Ronald F.L. Mau, Extension Entomologist

Jayma L. Martin Kessing, Educational Specialist

Victoria L. Tenbrink, Research Associate

Arnold H. Hara, Entomologist

Department of Entomology

HOSTS

The preferred host of this aphid is banana. However, it will also infest many tropical and subtropical food and ornamental plants, including Alpinia purpurata (floral red and pink ginger), Xanthosoma (ape), cardamom, Heliconia, tomatoes, taro, Calla, Costus, kahili ginger, torch ginger, and Zingiber (Waterhouse, 1987; Zimmerman, 1948).

DISTRIBUTION

Probably native to Southeast Asia, the banana aphid is present just about everywhere banana is grown through the world. It occurs in tropical Africa, Atlantic Islands, Australia, California, Central America, Cook Is., Egypt, Fiji, Florida, Hawaii, Kiribati, India, Indonesia, Malaysia, Madagascar, Marshall, Is., Mauritius, Mexico, Micronesia, the Middle East, Mozambique, New South Wales, Papua New Guinea, the Philippines, Reunion, Samoa, northern South America, Taiwan, Tokelau, Tonga, Tuvalu, Vanuatu, Wallis Is., and much of the West Indies (Waterhouse, 1989).

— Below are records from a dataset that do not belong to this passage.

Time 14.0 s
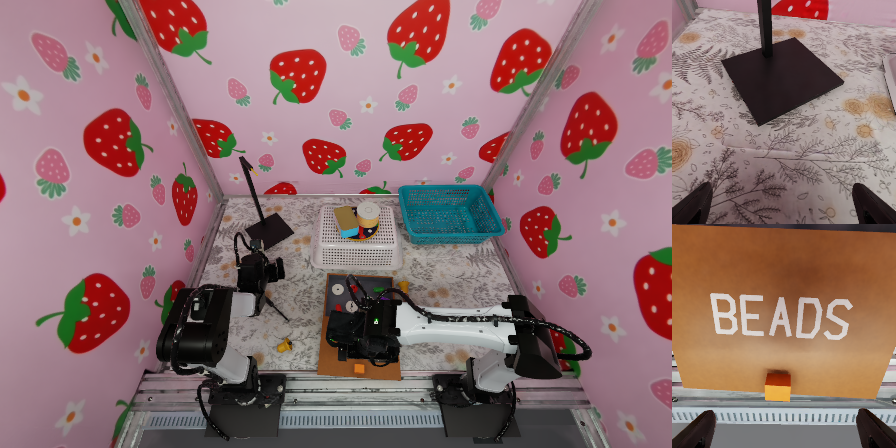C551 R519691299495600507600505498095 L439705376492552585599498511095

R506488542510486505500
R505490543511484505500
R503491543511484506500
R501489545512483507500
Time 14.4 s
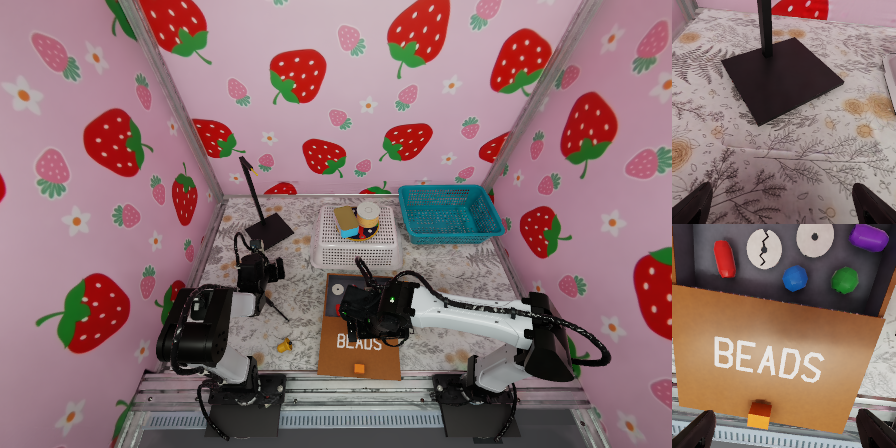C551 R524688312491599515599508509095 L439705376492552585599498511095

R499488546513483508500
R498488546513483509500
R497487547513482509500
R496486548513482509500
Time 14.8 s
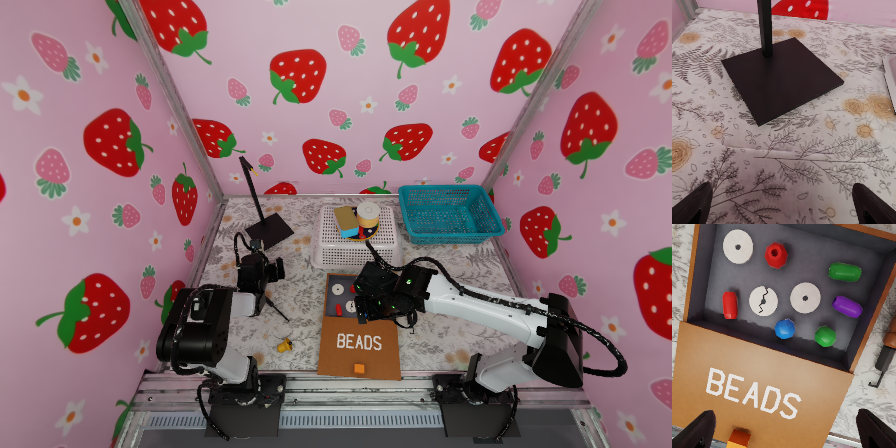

The banana aphid was first recorded in the state in 1924 from Honolulu, but was previously known in the Islands as an undetermined species (Zimmerman, 1948). Although known to be on Oahu, Hawaii, and Kauai, it wasnÕt recorded on Maui, until 1989 (Heu, unpublished data).

DAMAGE

Like most aphids, the banana aphid is a phloem feeder that uses its long stylets to pierce plant tissues to suck the sap directly from the vessels. This can cause plants to become deformed; the leaves become curled and shriveled, and in some cases galls are formed on the leaves (Metcalf, 1962). Young plants may be killed or their growth checked if there is sufficient feeding by the banana aphid. However, direct damage by this aphid is generally negligible.

Like many other soft bodied insects, such as leafhoppers, mealybugs, and soft scales, aphids excrete honeydew. This sweet and watery excrement if fed on by bees, wasps, ants and other insects. The honeydew serves as a medium on which a sooty fungus, called sooty mold, grows. Sooty mold blackens the leaf, decreases photosynthetic activity, and decreases vigor of the host.

Aphids vector many plant diseases that cause substantially greater losses than that caused by direct feeding injury. This is often the most damaging feature of an aphid infestation. Both wingless (apterous) and winged (alate) aphids are able to transmit viruses. Transmission is usually in a nonpersistent manner where the virus is taken up into the aphidÕs "mouth" while feeding on an infected plant and transferred to a healthy plant during subsequent feedings. In nonpersistent transmission, the virus reproduces in the plant, and aphids simply aid in transporting the virus. With these types of virus-vector associations, the aphid acquires the virus and is only able to transmit the virus temporarily. Once all the infective charge is reduced by feeding or the passing of time, the aphid is unable to transmit the virus until it feeds on infected tissue again.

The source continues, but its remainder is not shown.